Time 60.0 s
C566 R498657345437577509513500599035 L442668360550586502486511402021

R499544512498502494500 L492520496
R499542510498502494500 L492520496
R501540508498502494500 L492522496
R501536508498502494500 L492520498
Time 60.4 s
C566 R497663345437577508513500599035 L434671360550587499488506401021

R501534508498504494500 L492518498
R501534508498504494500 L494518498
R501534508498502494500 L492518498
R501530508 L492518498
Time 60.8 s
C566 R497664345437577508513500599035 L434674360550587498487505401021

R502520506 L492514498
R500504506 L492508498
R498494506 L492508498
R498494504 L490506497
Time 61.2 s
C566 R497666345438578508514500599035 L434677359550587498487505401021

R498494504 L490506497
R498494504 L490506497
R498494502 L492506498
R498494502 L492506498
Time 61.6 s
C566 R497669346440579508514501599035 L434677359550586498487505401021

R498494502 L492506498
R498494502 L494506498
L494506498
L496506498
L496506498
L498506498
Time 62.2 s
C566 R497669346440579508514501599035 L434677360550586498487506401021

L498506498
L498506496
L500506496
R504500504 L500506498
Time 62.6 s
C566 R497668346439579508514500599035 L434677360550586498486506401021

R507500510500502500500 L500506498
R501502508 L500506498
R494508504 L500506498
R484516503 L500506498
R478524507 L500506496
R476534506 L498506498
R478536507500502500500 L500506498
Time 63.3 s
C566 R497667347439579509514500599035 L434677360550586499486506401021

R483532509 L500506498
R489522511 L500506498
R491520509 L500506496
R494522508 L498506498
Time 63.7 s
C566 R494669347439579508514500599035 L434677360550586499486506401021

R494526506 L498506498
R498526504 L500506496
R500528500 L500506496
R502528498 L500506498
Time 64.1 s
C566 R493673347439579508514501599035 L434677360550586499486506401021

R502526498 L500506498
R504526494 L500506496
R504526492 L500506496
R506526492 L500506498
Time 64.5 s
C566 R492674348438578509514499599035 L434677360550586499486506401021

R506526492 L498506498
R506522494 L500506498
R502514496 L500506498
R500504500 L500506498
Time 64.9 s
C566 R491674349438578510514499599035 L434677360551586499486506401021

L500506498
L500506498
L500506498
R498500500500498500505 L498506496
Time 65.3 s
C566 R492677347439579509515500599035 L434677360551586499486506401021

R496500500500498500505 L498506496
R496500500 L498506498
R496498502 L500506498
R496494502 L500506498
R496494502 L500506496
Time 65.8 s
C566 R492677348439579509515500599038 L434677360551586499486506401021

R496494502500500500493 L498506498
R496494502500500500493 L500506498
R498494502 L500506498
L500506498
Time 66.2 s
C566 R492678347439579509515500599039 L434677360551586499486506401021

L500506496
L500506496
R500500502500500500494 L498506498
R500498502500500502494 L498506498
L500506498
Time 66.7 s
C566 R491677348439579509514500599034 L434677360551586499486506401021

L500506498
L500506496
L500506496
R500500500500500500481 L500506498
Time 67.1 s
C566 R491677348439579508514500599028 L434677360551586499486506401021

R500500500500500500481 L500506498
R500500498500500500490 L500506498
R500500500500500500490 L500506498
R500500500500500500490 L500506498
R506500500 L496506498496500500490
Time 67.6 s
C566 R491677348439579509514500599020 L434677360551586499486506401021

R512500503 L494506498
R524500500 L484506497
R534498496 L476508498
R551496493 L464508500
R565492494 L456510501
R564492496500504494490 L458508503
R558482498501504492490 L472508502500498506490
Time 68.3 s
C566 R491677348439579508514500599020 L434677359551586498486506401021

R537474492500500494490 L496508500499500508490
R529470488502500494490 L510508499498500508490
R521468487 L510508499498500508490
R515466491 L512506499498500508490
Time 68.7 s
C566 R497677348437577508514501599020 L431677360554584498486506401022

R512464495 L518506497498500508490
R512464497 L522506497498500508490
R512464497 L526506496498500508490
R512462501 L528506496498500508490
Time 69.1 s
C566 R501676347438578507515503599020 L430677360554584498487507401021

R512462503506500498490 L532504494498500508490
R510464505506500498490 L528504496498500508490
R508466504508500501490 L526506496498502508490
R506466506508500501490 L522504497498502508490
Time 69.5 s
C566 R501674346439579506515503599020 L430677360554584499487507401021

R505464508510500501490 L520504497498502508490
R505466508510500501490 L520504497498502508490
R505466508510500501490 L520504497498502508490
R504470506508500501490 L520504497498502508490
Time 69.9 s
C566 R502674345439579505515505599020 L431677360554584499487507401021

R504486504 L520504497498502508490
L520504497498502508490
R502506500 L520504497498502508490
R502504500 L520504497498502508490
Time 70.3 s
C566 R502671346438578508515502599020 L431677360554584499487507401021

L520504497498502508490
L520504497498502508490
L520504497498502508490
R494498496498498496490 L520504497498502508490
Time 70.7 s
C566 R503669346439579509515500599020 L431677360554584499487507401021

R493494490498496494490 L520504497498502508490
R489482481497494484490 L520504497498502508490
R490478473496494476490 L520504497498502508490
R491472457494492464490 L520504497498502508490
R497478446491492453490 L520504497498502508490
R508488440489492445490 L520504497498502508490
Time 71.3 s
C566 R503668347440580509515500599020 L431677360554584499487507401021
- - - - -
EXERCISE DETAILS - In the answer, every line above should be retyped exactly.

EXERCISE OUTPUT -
Time 60.0 s
C566 R498657345437577509513500599035 L442668360550586502486511402021

R499544512498502494500 L492520496
R499542510498502494500 L492520496
R501540508498502494500 L492522496
R501536508498502494500 L492520498
Time 60.4 s
C566 R497663345437577508513500599035 L434671360550587499488506401021

R501534508498504494500 L492518498
R501534508498504494500 L494518498
R501534508498502494500 L492518498
R501530508 L492518498
Time 60.8 s
C566 R497664345437577508513500599035 L434674360550587498487505401021

R502520506 L492514498
R500504506 L492508498
R498494506 L492508498
R498494504 L490506497
Time 61.2 s
C566 R497666345438578508514500599035 L434677359550587498487505401021

R498494504 L490506497
R498494504 L490506497
R498494502 L492506498
R498494502 L492506498
Time 61.6 s
C566 R497669346440579508514501599035 L434677359550586498487505401021

R498494502 L492506498
R498494502 L494506498
L494506498
L496506498
L496506498
L498506498
Time 62.2 s
C566 R497669346440579508514501599035 L434677360550586498487506401021

L498506498
L498506496
L500506496
R504500504 L500506498
Time 62.6 s
C566 R497668346439579508514500599035 L434677360550586498486506401021

R507500510500502500500 L500506498
R501502508 L500506498
R494508504 L500506498
R484516503 L500506498
R478524507 L500506496
R476534506 L498506498
R478536507500502500500 L500506498
Time 63.3 s
C566 R497667347439579509514500599035 L434677360550586499486506401021

R483532509 L500506498
R489522511 L500506498
R491520509 L500506496
R494522508 L498506498
Time 63.7 s
C566 R494669347439579508514500599035 L434677360550586499486506401021

R494526506 L498506498
R498526504 L500506496
R500528500 L500506496
R502528498 L500506498
Time 64.1 s
C566 R493673347439579508514501599035 L434677360550586499486506401021

R502526498 L500506498
R504526494 L500506496
R504526492 L500506496
R506526492 L500506498
Time 64.5 s
C566 R492674348438578509514499599035 L434677360550586499486506401021

R506526492 L498506498
R506522494 L500506498
R502514496 L500506498
R500504500 L500506498
Time 64.9 s
C566 R491674349438578510514499599035 L434677360551586499486506401021

L500506498
L500506498
L500506498
R498500500500498500505 L498506496
Time 65.3 s
C566 R492677347439579509515500599035 L434677360551586499486506401021

R496500500500498500505 L498506496
R496500500 L498506498
R496498502 L500506498
R496494502 L500506498
R496494502 L500506496
Time 65.8 s
C566 R492677348439579509515500599038 L434677360551586499486506401021

R496494502500500500493 L498506498
R496494502500500500493 L500506498
R498494502 L500506498
L500506498
Time 66.2 s
C566 R492678347439579509515500599039 L434677360551586499486506401021

L500506496
L500506496
R500500502500500500494 L498506498
R500498502500500502494 L498506498
L500506498
Time 66.7 s
C566 R491677348439579509514500599034 L434677360551586499486506401021

L500506498
L500506496
L500506496
R500500500500500500481 L500506498
Time 67.1 s
C566 R491677348439579508514500599028 L434677360551586499486506401021

R500500500500500500481 L500506498
R500500498500500500490 L500506498
R500500500500500500490 L500506498
R500500500500500500490 L500506498
R506500500 L496506498496500500490
Time 67.6 s
C566 R491677348439579509514500599020 L434677360551586499486506401021

R512500503 L494506498
R524500500 L484506497
R534498496 L476508498
R551496493 L464508500
R565492494 L456510501
R564492496500504494490 L458508503
R558482498501504492490 L472508502500498506490
Time 68.3 s
C566 R491677348439579508514500599020 L434677359551586498486506401021

R537474492500500494490 L496508500499500508490
R529470488502500494490 L510508499498500508490
R521468487 L510508499498500508490
R515466491 L512506499498500508490
Time 68.7 s
C566 R497677348437577508514501599020 L431677360554584498486506401022

R512464495 L518506497498500508490
R512464497 L522506497498500508490
R512464497 L526506496498500508490
R512462501 L528506496498500508490
Time 69.1 s
C566 R501676347438578507515503599020 L430677360554584498487507401021

R512462503506500498490 L532504494498500508490
R510464505506500498490 L528504496498500508490
R508466504508500501490 L526506496498502508490
R506466506508500501490 L522504497498502508490
Time 69.5 s
C566 R501674346439579506515503599020 L430677360554584499487507401021

R505464508510500501490 L520504497498502508490
R505466508510500501490 L520504497498502508490
R505466508510500501490 L520504497498502508490
R504470506508500501490 L520504497498502508490
Time 69.9 s
C566 R502674345439579505515505599020 L431677360554584499487507401021

R504486504 L520504497498502508490
L520504497498502508490
R502506500 L520504497498502508490
R502504500 L520504497498502508490
Time 70.3 s
C566 R502671346438578508515502599020 L431677360554584499487507401021

L520504497498502508490
L520504497498502508490
L520504497498502508490
R494498496498498496490 L520504497498502508490
Time 70.7 s
C566 R503669346439579509515500599020 L431677360554584499487507401021

R493494490498496494490 L520504497498502508490
R489482481497494484490 L520504497498502508490
R490478473496494476490 L520504497498502508490
R491472457494492464490 L520504497498502508490
R497478446491492453490 L520504497498502508490
R508488440489492445490 L520504497498502508490
Time 71.3 s
C566 R503668347440580509515500599020 L431677360554584499487507401021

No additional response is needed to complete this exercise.